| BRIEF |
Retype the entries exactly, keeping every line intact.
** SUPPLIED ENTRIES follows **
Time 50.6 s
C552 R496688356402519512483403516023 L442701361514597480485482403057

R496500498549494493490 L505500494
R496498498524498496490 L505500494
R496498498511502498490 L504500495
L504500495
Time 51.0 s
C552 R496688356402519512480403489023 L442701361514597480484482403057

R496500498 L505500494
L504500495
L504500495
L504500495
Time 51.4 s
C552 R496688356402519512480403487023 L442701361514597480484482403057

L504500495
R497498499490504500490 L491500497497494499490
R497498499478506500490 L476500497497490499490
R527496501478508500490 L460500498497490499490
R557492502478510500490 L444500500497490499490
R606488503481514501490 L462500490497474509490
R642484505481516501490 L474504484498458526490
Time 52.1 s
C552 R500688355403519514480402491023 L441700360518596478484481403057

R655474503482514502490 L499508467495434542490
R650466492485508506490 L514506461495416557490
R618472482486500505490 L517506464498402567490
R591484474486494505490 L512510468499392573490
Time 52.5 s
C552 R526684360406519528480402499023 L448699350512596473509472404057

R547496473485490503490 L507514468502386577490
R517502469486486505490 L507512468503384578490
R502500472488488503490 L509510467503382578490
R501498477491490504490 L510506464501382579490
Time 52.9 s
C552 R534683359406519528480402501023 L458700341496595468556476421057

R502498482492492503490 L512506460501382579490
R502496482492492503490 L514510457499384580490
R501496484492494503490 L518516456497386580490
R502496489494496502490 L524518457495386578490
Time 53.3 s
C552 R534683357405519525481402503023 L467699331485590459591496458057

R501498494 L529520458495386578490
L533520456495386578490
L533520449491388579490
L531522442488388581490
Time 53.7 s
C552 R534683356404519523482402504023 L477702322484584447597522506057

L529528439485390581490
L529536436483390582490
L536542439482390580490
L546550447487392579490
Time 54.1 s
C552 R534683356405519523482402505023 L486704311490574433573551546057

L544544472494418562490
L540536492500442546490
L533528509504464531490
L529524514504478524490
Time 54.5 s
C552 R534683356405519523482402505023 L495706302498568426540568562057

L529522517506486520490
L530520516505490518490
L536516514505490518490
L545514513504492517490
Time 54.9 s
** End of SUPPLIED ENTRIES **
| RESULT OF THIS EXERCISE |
Time 50.6 s
C552 R496688356402519512483403516023 L442701361514597480485482403057

R496500498549494493490 L505500494
R496498498524498496490 L505500494
R496498498511502498490 L504500495
L504500495
Time 51.0 s
C552 R496688356402519512480403489023 L442701361514597480484482403057

R496500498 L505500494
L504500495
L504500495
L504500495
Time 51.4 s
C552 R496688356402519512480403487023 L442701361514597480484482403057

L504500495
R497498499490504500490 L491500497497494499490
R497498499478506500490 L476500497497490499490
R527496501478508500490 L460500498497490499490
R557492502478510500490 L444500500497490499490
R606488503481514501490 L462500490497474509490
R642484505481516501490 L474504484498458526490
Time 52.1 s
C552 R500688355403519514480402491023 L441700360518596478484481403057

R655474503482514502490 L499508467495434542490
R650466492485508506490 L514506461495416557490
R618472482486500505490 L517506464498402567490
R591484474486494505490 L512510468499392573490
Time 52.5 s
C552 R526684360406519528480402499023 L448699350512596473509472404057

R547496473485490503490 L507514468502386577490
R517502469486486505490 L507512468503384578490
R502500472488488503490 L509510467503382578490
R501498477491490504490 L510506464501382579490
Time 52.9 s
C552 R534683359406519528480402501023 L458700341496595468556476421057

R502498482492492503490 L512506460501382579490
R502496482492492503490 L514510457499384580490
R501496484492494503490 L518516456497386580490
R502496489494496502490 L524518457495386578490
Time 53.3 s
C552 R534683357405519525481402503023 L467699331485590459591496458057

R501498494 L529520458495386578490
L533520456495386578490
L533520449491388579490
L531522442488388581490
Time 53.7 s
C552 R534683356404519523482402504023 L477702322484584447597522506057

L529528439485390581490
L529536436483390582490
L536542439482390580490
L546550447487392579490
Time 54.1 s
C552 R534683356405519523482402505023 L486704311490574433573551546057

L544544472494418562490
L540536492500442546490
L533528509504464531490
L529524514504478524490
Time 54.5 s
C552 R534683356405519523482402505023 L495706302498568426540568562057

L529522517506486520490
L530520516505490518490
L536516514505490518490
L545514513504492517490
Time 54.9 s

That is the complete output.